Avoiding range slice issues in Cassandra

Certain types of query in Cassandra will lead to performing an expensive operation known as a range slice. Under some circumstances, range slices can cause high latency, long GC pauses, and node instability. This article provides advice for identifying and minimising the impact of range slices.

What is a range slice?

Certain types of query in Cassandra will lead to performing an expensive operation known as a range slice. A range slice involves querying the data in an unusual and potentially difficult way.

Range slices may be tempting for several reasons:

They can retrieve data in a way that is otherwise difficult (eg, looking for partition keys based on the value of a clustering key).
They can return multiple partitions, so a single query can retrieve data that would normally require several queries.
They can be used for scanning whole tables.

However, range slices are one of the most common causes of high latency and timeouts in Cassandra. The coordinator may be forced to hold onto a lot of data before returning the query, leading to long and frequent GC pauses. This increase in GC activity can cause high latency and timeouts for other queries running on the cluster. In some cases, range slice queries can crash nodes or make the cluster unstable.

Where possible, we recommend avoiding range slices in production clusters.

How do I know when I am performing range slices?

For clusters running in our managed service fleet, range slice traffic can be found in the metrics graphs on our console – it is one of the metrics shown in the ‘Client multi partition reads and latency’ section. Alternatively, in our monitoring API, the endpoint is ‘n::rangeSlices’.

If you are running Cassandra in your own environment, the metric endpoint is available via JMX. It is a client request metric – the mbean is org.apache.cassandra.metrics:type=ClientRequest, scope=RangeSlice, name=Latency, attribute=Count. Despite the name of the mbean, this attribute is a total count of the number of range slices performed since Cassandra started; it has nothing to do with latency.

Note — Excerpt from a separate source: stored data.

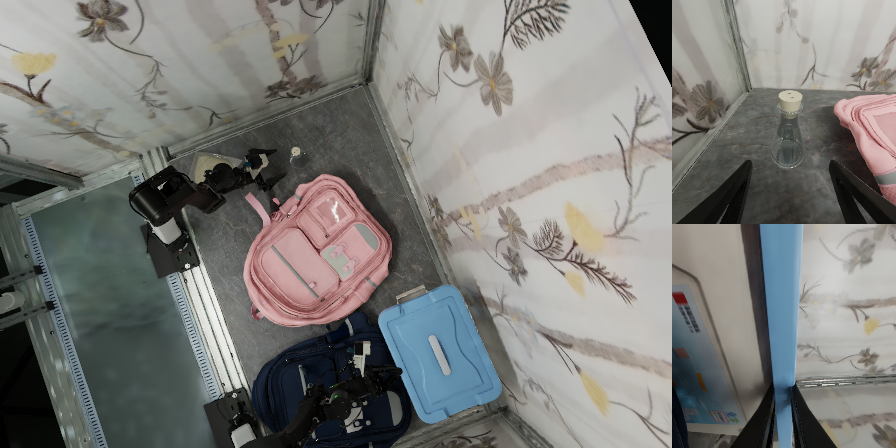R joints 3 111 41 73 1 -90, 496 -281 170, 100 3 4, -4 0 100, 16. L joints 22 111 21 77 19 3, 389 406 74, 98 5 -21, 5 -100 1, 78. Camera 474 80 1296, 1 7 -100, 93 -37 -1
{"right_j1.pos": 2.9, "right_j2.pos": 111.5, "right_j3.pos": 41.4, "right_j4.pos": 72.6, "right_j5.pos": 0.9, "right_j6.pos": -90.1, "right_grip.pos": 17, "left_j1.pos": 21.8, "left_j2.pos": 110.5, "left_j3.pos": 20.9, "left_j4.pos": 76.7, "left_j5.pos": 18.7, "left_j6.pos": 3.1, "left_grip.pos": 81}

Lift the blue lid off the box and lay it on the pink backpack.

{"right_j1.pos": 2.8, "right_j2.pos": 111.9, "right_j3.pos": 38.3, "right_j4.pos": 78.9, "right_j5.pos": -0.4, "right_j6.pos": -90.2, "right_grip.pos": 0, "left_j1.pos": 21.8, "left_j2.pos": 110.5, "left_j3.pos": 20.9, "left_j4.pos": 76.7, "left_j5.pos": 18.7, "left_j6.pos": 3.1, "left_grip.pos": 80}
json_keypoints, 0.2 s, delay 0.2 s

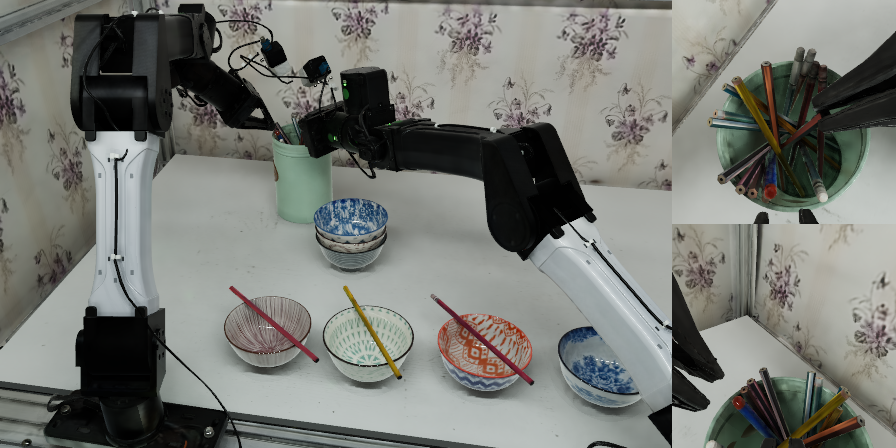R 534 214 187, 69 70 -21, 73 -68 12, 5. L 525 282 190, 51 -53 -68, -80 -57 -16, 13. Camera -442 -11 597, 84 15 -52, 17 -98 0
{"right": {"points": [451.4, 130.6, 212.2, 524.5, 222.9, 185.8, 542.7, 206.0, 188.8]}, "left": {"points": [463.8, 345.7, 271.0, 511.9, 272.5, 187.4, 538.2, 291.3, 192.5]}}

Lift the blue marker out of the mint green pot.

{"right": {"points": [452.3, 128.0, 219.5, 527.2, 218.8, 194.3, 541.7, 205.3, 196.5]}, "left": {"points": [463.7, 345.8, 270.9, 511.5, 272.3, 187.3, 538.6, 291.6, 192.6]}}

It is also possible to find out whether you are performing range slices by examining your queries. A query will be processed as a range slice if it it meets any of the following criteria:

no partition key in the WHERE clause
the IN operator is used on a column that is not a partition key
the TOKEN function is used.

As an example, consider a table with the following schema.

CREATE TABLE IF NOT EXISTS demo.users (
name text,
age int,
data text,
PRIMARY KEY ((name), age)
);

When run on this table, the following queries would all be processed as range slices:

SELECT * FROM demo.users
(no partition key in WHERE clause)
SELECT * FROM demo.users WHERE age > 50 ALLOW FILTERING
(no partition key in WHERE clause)
SELECT * FROM demo.users WHERE (age) IN ((29), (30), (31)) ALLOW FILTERING
(IN statement used on non-partition key)
SELECT * FROM demo.users WHERE token(name) > 15535
(TOKEN function used)

Several of these examples require the ALLOW FILTERING clause. This is an additional problem – the performance of ALLOW FILTERING queries are affected by the amount of data returned by the query (eg. the proportion of items filtered out by a WHERE clause on a non-partition key). As the composition of the data stored in the cluster changes over time, ALLOW FILTERING queries may suddenly start to cause severe performance issues, despite no application code changes and no visible changes in metrics or logs.

How can I avoid problems with range slices?

Where possible, the ideal approach is to stop using range slices. This usually involves:

splitting up one range slice query into multiple queries that hit one partition each, or
creating a new table with different partition keys so that the necessary data can be easily read via partition keys.

There are a few situations where it is hard to avoid using the TOKEN function, and so range slices cannot be avoided. This is usually where it is necessary to iterate through a table and read all the data – eg, migrating data with a custom script, or performing queries with the Spark Cassandra Connector that involve scanning a whole table. In these cases, it may not be possible to move away from range slices entirely, but setting a LIMIT clause with a lower number can reduce the amount of data that is fetched in each query. Throttling the rate at which these queries are performed can also help.

Range slices interact badly with large partitions and high numbers of tombstones, so keeping the rest of your data model healthy can also help limit the performance impact.

By Instaclustr Support